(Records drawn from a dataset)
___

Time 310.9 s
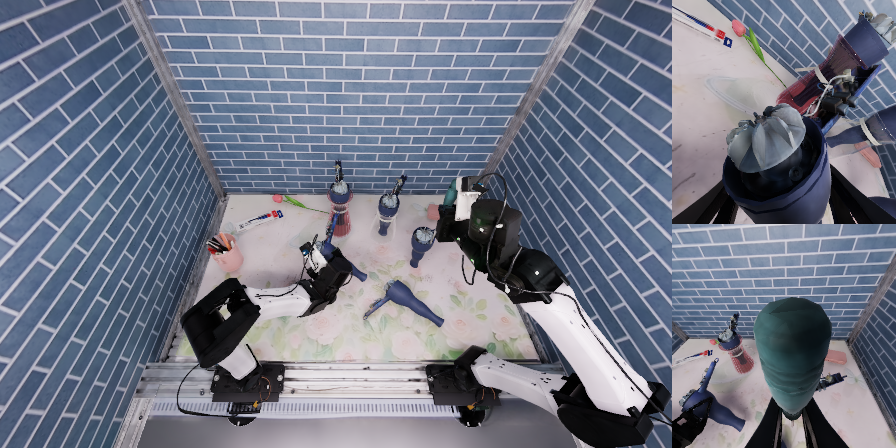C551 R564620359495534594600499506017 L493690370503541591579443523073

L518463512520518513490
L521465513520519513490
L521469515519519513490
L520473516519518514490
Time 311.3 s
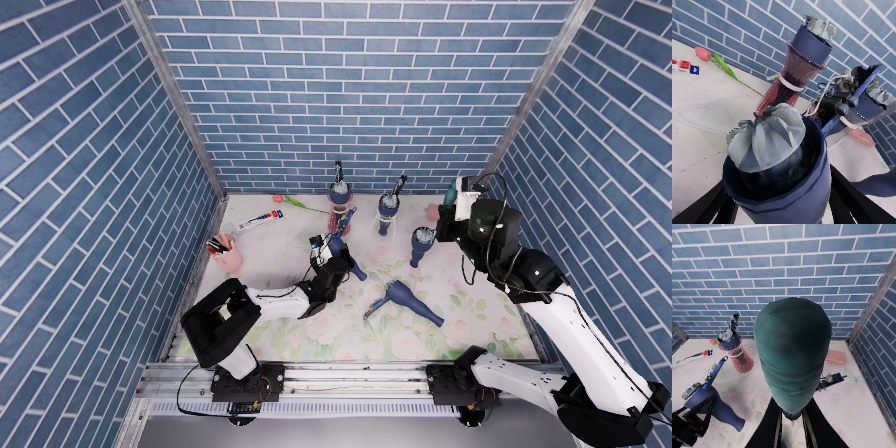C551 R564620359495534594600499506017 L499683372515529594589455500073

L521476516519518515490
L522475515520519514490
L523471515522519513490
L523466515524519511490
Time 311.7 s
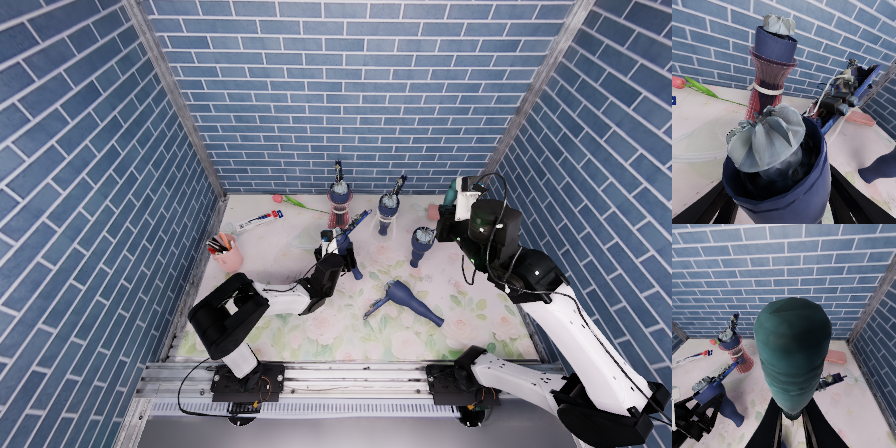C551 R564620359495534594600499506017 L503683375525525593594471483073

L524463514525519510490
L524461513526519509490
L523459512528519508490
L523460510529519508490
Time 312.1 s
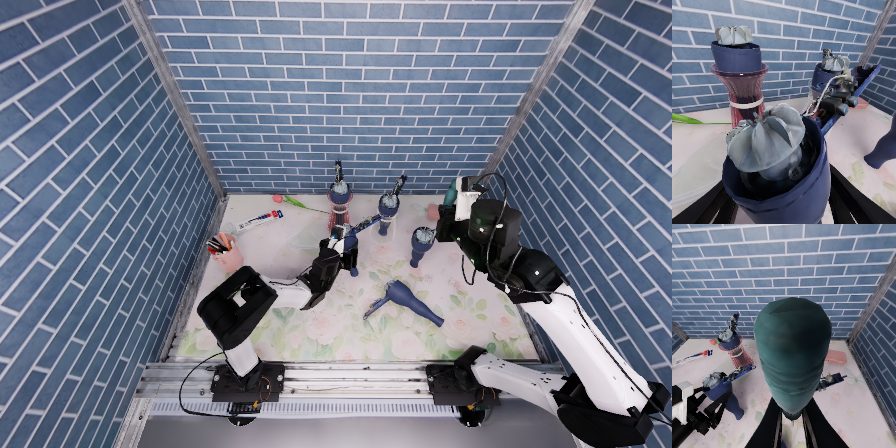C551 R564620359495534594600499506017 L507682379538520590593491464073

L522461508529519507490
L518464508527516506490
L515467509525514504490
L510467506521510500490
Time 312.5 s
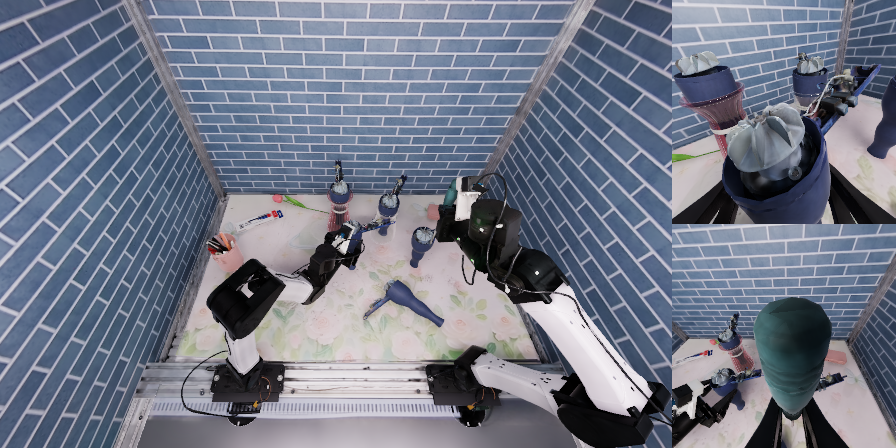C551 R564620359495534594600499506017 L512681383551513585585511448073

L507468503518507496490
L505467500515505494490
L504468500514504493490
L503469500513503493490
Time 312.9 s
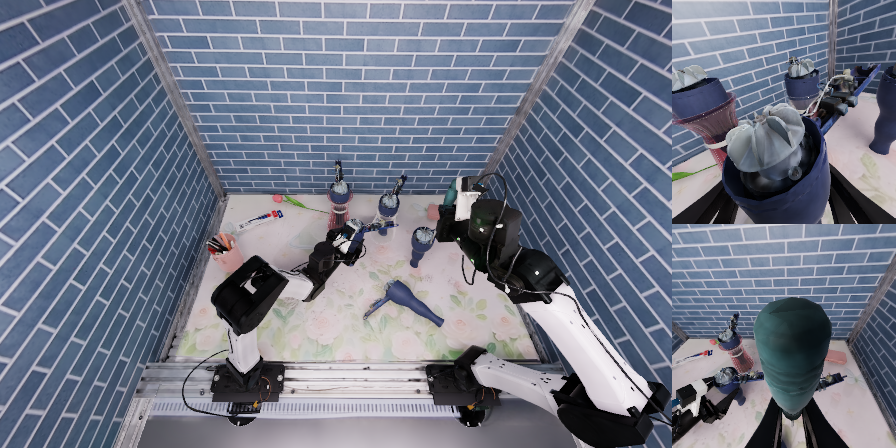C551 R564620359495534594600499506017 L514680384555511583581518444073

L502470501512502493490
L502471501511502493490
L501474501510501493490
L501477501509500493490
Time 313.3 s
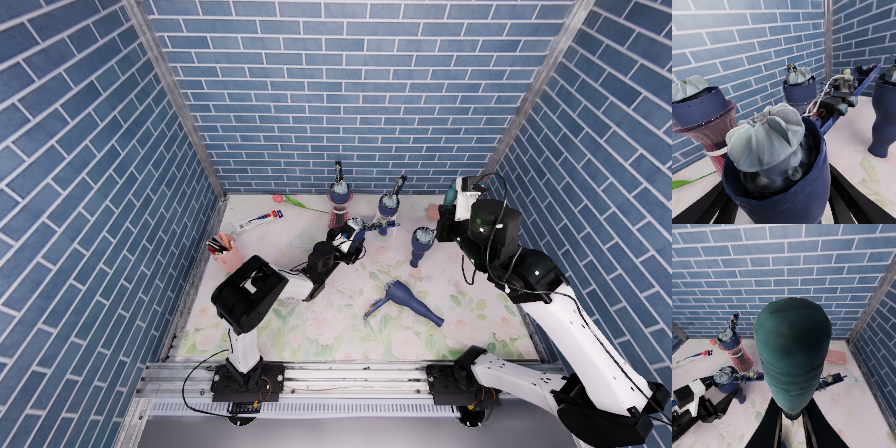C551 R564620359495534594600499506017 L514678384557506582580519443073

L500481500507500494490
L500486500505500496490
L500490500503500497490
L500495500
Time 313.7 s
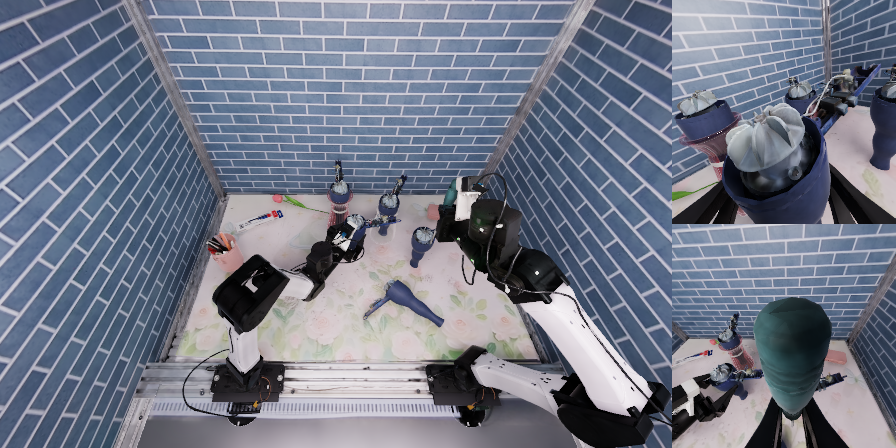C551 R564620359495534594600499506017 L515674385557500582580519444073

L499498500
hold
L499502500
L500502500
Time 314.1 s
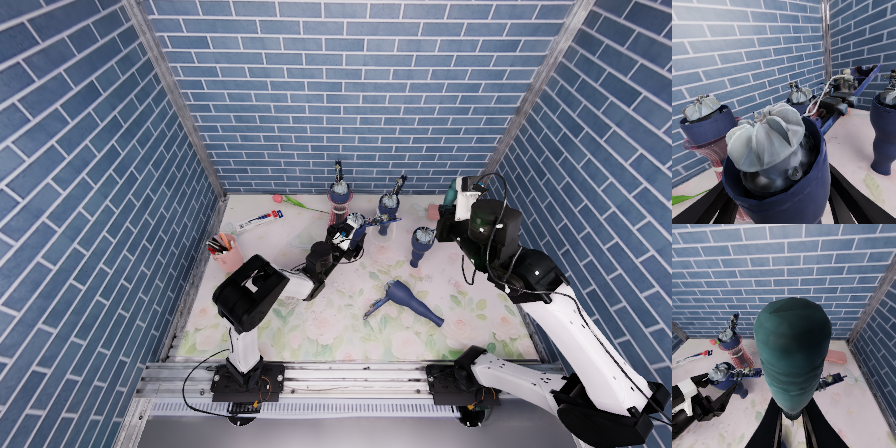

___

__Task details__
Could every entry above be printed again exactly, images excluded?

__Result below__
Time 310.9 s
C551 R564620359495534594600499506017 L493690370503541591579443523073

L518463512520518513490
L521465513520519513490
L521469515519519513490
L520473516519518514490
Time 311.3 s
C551 R564620359495534594600499506017 L499683372515529594589455500073

L521476516519518515490
L522475515520519514490
L523471515522519513490
L523466515524519511490
Time 311.7 s
C551 R564620359495534594600499506017 L503683375525525593594471483073

L524463514525519510490
L524461513526519509490
L523459512528519508490
L523460510529519508490
Time 312.1 s
C551 R564620359495534594600499506017 L507682379538520590593491464073

L522461508529519507490
L518464508527516506490
L515467509525514504490
L510467506521510500490
Time 312.5 s
C551 R564620359495534594600499506017 L512681383551513585585511448073

L507468503518507496490
L505467500515505494490
L504468500514504493490
L503469500513503493490
Time 312.9 s
C551 R564620359495534594600499506017 L514680384555511583581518444073

L502470501512502493490
L502471501511502493490
L501474501510501493490
L501477501509500493490
Time 313.3 s
C551 R564620359495534594600499506017 L514678384557506582580519443073

L500481500507500494490
L500486500505500496490
L500490500503500497490
L500495500
Time 313.7 s
C551 R564620359495534594600499506017 L515674385557500582580519444073

L499498500
hold
L499502500
L500502500
Time 314.1 s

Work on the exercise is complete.